The list of sectors that attract investors ends with mining and especially lithium, where certain operations have been carried out by international investors this year. Such as the Canadian Lithium South Development Corporation (which closed its deposit purchase in Catamarca) or the Australian Peninsula mines (which invests in Salta).
5. The speech of many is over
Nike’s departure was a pandemic, and it was even announced in February 2020 that a deal had been struck with Mexican company Axo, which ended in vain a few weeks later due to the spread of the corovirus. For this reason, the recently announced sale to the Panama Group can not really be attributed to the emergence of multinational companies that began in 2020 and whose most resonant cases were the departure of Walmart, Falabella and Latam Airlines.

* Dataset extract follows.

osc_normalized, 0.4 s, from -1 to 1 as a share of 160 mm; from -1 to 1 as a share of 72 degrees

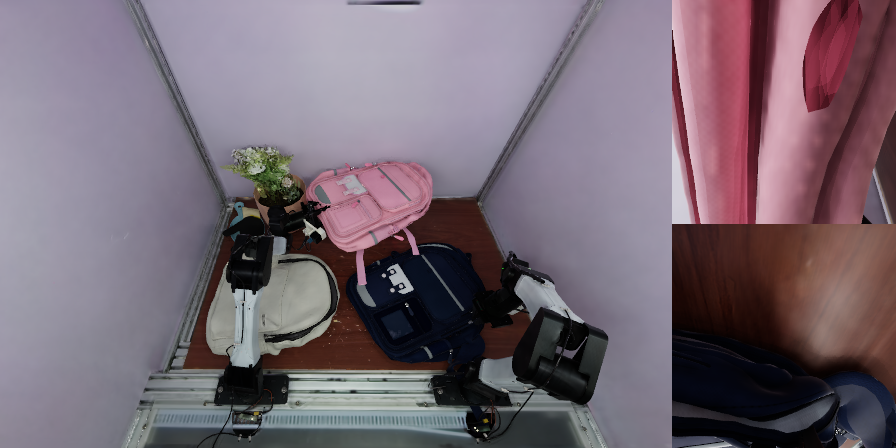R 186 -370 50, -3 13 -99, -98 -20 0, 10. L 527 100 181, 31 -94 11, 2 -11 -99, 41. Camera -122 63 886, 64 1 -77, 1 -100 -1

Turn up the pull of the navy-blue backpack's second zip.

“I do not see the main decisions, but these are not the conditions that create this situation. In particular, those who had plans to leave have already fulfilled them and it is also not a good time to start the exit process. And we must also remember that we are at the door of a new election cycle. Those who have come so far can wait a little longer and speculate on the prospect of change. ” Explained in Lazard.
“The balance sheet of many companies is still good today and this is forcing multinational companies to reconsider why they should go abroad. “I do not dare to say that there is no call to leave the country, but it is clear that there is no call to leave at these prices,” Ronderos explained.